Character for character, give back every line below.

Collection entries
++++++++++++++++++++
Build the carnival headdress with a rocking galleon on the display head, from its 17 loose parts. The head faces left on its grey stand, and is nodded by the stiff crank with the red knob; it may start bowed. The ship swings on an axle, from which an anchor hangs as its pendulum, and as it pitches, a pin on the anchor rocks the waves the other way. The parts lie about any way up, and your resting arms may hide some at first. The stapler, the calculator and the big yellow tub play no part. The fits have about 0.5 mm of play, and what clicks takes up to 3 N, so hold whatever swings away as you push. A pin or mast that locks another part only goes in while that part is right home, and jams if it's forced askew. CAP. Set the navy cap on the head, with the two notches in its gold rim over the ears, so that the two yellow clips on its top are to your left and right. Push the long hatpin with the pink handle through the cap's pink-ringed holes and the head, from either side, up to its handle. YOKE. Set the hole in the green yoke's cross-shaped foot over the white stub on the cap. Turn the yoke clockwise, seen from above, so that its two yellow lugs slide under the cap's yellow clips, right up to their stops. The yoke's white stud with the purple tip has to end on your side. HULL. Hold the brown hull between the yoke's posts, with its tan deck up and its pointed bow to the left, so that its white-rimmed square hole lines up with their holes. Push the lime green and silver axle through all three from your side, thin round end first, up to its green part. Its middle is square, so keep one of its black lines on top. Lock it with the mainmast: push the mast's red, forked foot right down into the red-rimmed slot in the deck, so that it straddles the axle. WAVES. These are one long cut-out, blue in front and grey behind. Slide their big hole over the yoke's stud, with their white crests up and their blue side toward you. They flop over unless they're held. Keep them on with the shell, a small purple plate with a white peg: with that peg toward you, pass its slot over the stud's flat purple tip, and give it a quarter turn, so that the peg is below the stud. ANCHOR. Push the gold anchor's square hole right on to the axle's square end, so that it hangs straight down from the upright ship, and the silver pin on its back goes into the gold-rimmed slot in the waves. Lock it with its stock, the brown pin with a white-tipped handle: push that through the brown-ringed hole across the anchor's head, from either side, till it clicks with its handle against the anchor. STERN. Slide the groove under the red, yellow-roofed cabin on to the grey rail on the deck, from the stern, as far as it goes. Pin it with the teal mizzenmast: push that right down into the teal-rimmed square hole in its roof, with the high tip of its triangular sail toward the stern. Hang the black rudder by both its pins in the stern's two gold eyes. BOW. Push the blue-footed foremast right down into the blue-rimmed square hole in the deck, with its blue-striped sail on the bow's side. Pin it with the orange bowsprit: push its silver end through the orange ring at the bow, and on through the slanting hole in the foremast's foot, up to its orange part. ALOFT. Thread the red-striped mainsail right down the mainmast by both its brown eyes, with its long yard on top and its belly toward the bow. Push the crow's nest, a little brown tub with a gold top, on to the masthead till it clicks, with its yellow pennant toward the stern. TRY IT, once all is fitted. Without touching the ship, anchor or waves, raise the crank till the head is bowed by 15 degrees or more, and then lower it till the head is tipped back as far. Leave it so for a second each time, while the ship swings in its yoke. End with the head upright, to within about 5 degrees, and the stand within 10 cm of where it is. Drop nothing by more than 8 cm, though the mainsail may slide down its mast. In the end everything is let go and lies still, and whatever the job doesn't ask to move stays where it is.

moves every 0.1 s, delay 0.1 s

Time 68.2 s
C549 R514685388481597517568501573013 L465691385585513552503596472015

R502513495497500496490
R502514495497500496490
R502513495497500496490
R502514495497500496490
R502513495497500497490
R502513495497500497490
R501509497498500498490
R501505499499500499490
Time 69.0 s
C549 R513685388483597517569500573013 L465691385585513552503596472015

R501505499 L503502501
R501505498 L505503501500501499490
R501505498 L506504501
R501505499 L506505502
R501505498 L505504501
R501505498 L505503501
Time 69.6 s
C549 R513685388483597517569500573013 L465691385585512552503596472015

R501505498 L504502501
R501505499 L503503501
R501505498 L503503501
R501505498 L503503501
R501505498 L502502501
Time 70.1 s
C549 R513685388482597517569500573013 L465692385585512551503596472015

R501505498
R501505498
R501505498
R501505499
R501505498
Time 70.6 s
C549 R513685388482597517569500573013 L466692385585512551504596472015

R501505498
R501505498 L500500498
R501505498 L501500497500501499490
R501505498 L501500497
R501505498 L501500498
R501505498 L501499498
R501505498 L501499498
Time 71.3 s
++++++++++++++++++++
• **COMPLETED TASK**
Build the carnival headdress with a rocking galleon on the display head, from its 17 loose parts. The head faces left on its grey stand, and is nodded by the stiff crank with the red knob; it may start bowed. The ship swings on an axle, from which an anchor hangs as its pendulum, and as it pitches, a pin on the anchor rocks the waves the other way. The parts lie about any way up, and your resting arms may hide some at first. The stapler, the calculator and the big yellow tub play no part. The fits have about 0.5 mm of play, and what clicks takes up to 3 N, so hold whatever swings away as you push. A pin or mast that locks another part only goes in while that part is right home, and jams if it's forced askew. CAP. Set the navy cap on the head, with the two notches in its gold rim over the ears, so that the two yellow clips on its top are to your left and right. Push the long hatpin with the pink handle through the cap's pink-ringed holes and the head, from either side, up to its handle. YOKE. Set the hole in the green yoke's cross-shaped foot over the white stub on the cap. Turn the yoke clockwise, seen from above, so that its two yellow lugs slide under the cap's yellow clips, right up to their stops. The yoke's white stud with the purple tip has to end on your side. HULL. Hold the brown hull between the yoke's posts, with its tan deck up and its pointed bow to the left, so that its white-rimmed square hole lines up with their holes. Push the lime green and silver axle through all three from your side, thin round end first, up to its green part. Its middle is square, so keep one of its black lines on top. Lock it with the mainmast: push the mast's red, forked foot right down into the red-rimmed slot in the deck, so that it straddles the axle. WAVES. These are one long cut-out, blue in front and grey behind. Slide their big hole over the yoke's stud, with their white crests up and their blue side toward you. They flop over unless they're held. Keep them on with the shell, a small purple plate with a white peg: with that peg toward you, pass its slot over the stud's flat purple tip, and give it a quarter turn, so that the peg is below the stud. ANCHOR. Push the gold anchor's square hole right on to the axle's square end, so that it hangs straight down from the upright ship, and the silver pin on its back goes into the gold-rimmed slot in the waves. Lock it with its stock, the brown pin with a white-tipped handle: push that through the brown-ringed hole across the anchor's head, from either side, till it clicks with its handle against the anchor. STERN. Slide the groove under the red, yellow-roofed cabin on to the grey rail on the deck, from the stern, as far as it goes. Pin it with the teal mizzenmast: push that right down into the teal-rimmed square hole in its roof, with the high tip of its triangular sail toward the stern. Hang the black rudder by both its pins in the stern's two gold eyes. BOW. Push the blue-footed foremast right down into the blue-rimmed square hole in the deck, with its blue-striped sail on the bow's side. Pin it with the orange bowsprit: push its silver end through the orange ring at the bow, and on through the slanting hole in the foremast's foot, up to its orange part. ALOFT. Thread the red-striped mainsail right down the mainmast by both its brown eyes, with its long yard on top and its belly toward the bow. Push the crow's nest, a little brown tub with a gold top, on to the masthead till it clicks, with its yellow pennant toward the stern. TRY IT, once all is fitted. Without touching the ship, anchor or waves, raise the crank till the head is bowed by 15 degrees or more, and then lower it till the head is tipped back as far. Leave it so for a second each time, while the ship swings in its yoke. End with the head upright, to within about 5 degrees, and the stand within 10 cm of where it is. Drop nothing by more than 8 cm, though the mainsail may slide down its mast. In the end everything is let go and lies still, and whatever the job doesn't ask to move stays where it is.

moves every 0.1 s, delay 0.1 s

Time 68.2 s
C549 R514685388481597517568501573013 L465691385585513552503596472015

R502513495497500496490
R502514495497500496490
R502513495497500496490
R502514495497500496490
R502513495497500497490
R502513495497500497490
R501509497498500498490
R501505499499500499490
Time 69.0 s
C549 R513685388483597517569500573013 L465691385585513552503596472015

R501505499 L503502501
R501505498 L505503501500501499490
R501505498 L506504501
R501505499 L506505502
R501505498 L505504501
R501505498 L505503501
Time 69.6 s
C549 R513685388483597517569500573013 L465691385585512552503596472015

R501505498 L504502501
R501505499 L503503501
R501505498 L503503501
R501505498 L503503501
R501505498 L502502501
Time 70.1 s
C549 R513685388482597517569500573013 L465692385585512551503596472015

R501505498
R501505498
R501505498
R501505499
R501505498
Time 70.6 s
C549 R513685388482597517569500573013 L466692385585512551504596472015

R501505498
R501505498 L500500498
R501505498 L501500497500501499490
R501505498 L501500497
R501505498 L501500498
R501505498 L501499498
R501505498 L501499498
Time 71.3 s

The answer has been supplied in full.